In this case, a BCS PEMFC stack, manufactured by the American Company BCS Technologies, with 500 W, was used to examine the performance of the SDO algorithm. The characteristics of this BCS PEMFC were reported by Ali M et al. [19], as follows: Ncell = 32, A = 64 cm2, Tstack = 333 K, PH2 = 1 atm, and PO2 = 0.2075 atm. The dataset measurements I/V (reported in Table A2 in the Appendix A) of the BCS 500-W PEMFC stack were utilized to optimize nine unknown parameters, using the SDO algorithm as well as the other five algorithms that were mentioned previously, for comparison. Table 5 presents the SSE results that were obtained by the different algorithms. Consistent with Table 5, the smallest SSE values were achieved by the SDO algorithm, as compared with the other algorithms, i.e., the results show that the SDO algorithm was able to improve the previous best SSE value. Table 6 shows that the algorithms that were used in this case study successfully extracted the nine parameters.

4.2.2. Horizon-500W

An open-cathode Horizon PEMFC, with a nominal power of 500 W, was used to validate the performance of the SDO. The operating details for this PEMFC can be found in Refs. [33,54], and its features are as follows: Ncell = 36, A = 52 cm2, Tstack = 333 K, PH2 = 0.55 atm, and PO2 = 1 atm.
The current vs. voltage datasets that were utilized to validate the SDO-determined optimal PEMFC stack parameters, are presented in Table A3. To assess the SDO results, comparisons with other algorithm methods were performed, as shown in Table 7. As per the tabulated values, SDO gave the best SSE value among all the optimizers. The performance test measures and numerical comparisons with the other optimizers noticeably highlight that the SDO was best able to optimize the nine unknown PEMFC model parameters. Table 8 compares the parameter values and minimum SSE values for the PEMFC stack with those given by the other algorithms. As shown in Table 8, the method precision and advantages of the SDO algorithm are greater than those for the other algorithms.

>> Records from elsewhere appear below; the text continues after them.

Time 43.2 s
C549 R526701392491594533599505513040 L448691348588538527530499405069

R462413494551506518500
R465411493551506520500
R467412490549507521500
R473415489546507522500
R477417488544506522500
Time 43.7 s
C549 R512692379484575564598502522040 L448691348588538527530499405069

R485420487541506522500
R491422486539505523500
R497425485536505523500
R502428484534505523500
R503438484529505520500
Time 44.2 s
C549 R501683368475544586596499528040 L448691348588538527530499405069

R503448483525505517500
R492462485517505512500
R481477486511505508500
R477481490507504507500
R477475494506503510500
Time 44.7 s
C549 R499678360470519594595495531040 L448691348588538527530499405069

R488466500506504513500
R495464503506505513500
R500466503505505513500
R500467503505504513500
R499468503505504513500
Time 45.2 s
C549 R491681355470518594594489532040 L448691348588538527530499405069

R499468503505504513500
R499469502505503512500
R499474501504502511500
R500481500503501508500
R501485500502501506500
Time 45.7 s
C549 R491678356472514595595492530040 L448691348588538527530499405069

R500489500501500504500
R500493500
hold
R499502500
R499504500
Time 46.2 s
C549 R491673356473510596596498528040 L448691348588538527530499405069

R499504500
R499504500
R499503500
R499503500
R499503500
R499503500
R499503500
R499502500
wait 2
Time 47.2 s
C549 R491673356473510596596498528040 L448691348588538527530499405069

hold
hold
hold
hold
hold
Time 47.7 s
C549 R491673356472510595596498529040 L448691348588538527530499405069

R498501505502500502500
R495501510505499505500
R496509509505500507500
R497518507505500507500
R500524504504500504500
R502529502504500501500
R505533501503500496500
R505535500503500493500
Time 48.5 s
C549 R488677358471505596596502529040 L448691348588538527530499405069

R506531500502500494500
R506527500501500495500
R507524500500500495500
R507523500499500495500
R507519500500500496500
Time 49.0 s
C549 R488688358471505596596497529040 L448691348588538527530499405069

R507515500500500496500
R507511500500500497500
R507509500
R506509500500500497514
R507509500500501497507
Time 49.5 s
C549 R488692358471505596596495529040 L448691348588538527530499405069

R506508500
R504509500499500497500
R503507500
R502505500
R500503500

4.3. Average Convergence Rate

Under the same operating conditions that were used for the three above-mentioned PEMFC stacks, the average convergence curves of the best SSE values of 50 runs that were generated by SDO, WOA, GWO, SSA, HHO, and GA, are shown in Figure 5. It can be observed from Figure 5 that in the first 100 iterations, the average convergence rate of the first three algorithms followed the following order: SDO > GWO > WOA. In later iterations, the inset (zoomed-in portion) of Figure 5 indicates that their convergence rate follows the following order: SDO > GWO > SSA. Indeed, for the whole optimization process, the SDO algorithm has the fastest rate of convergence and the highest SSE accuracy when compared with WOA, GWO, SSA, HHO, and GA. This supremacy can be attributed to the algorithm architecture that was discussed in Section 3.

5. Conclusions

A novel design methodology, based on a newly proposed computational intelligence algorithm, named SDO, to identify the parameters of three PEMFC stacks under different operating conditions, is proposed. A comparison of SDO with the WOA, GWO, SSA, HHO, and GA algorithms is accomplished by considering the SSE between the measured and calculated voltage for three PEMFC stacks over 50 independent runs. In this regard, the following nine estimated variables were considered :   ξ 1 ,   ξ 2 ,   ξ 3 ,   ξ 4 ,   R c ,   β ,   λ ,   l ,   and   J m a x . The investigation was experimentally implemented on the following different PEMFC stacks: 250W stack, BCS-500W, and Horizon-500W. It was assumed that the relative humidity at the anode and cathode sides was 100% for all the PEMFCs. The optimization results validate the supremacy and reliability of the SDO algorithm over the other algorithms, in terms of extracting the optimal parameters of PEMFC stacks under different conditions. SDO converged rapidly towards the optimum solutions for the three PEMFCs stacks; this was not the case for the other algorithms, particularly for GA, which diverged significantly. Moreover, the achieved STD of SDO was markedly lower than that for the other algorithms, highlighting the reason for the accuracy and repeatability of the SDO algorithm. Utilization of the SDO algorithm in dynamic PEMFC model identification, as well as the investigation of new algorithms, are suggestions for further work.

Author Contributions

Conceptualization, A.A.A.-S., F.A.A.A. and M.S.A.; Data cu-ration, K.A.; Formal analysis, A.A.A.-S., F.A.A.A., F.A.A. and H.M.H.F.; Funding acquisition, M.S.A. and F.A.A.; Investigation, F.A.A.A.; Methodology, A.A.A.-S. and F.A.A.A.; Resources, M.S.A., F.A.A. and J.A.; Validation, A.A.A.-S., F.A.A.A. and J.A.; Visualization, H.M.H.F. and K.A.; Writing—original draft, A.A.A.-S. and F.A.A.A. All authors have read and agreed to the published version of the manuscript.

Funding

This work was supported by the Researchers Supporting Project number (RSP-2021/252), King Saud University, Riyadh, Saudi Arabia.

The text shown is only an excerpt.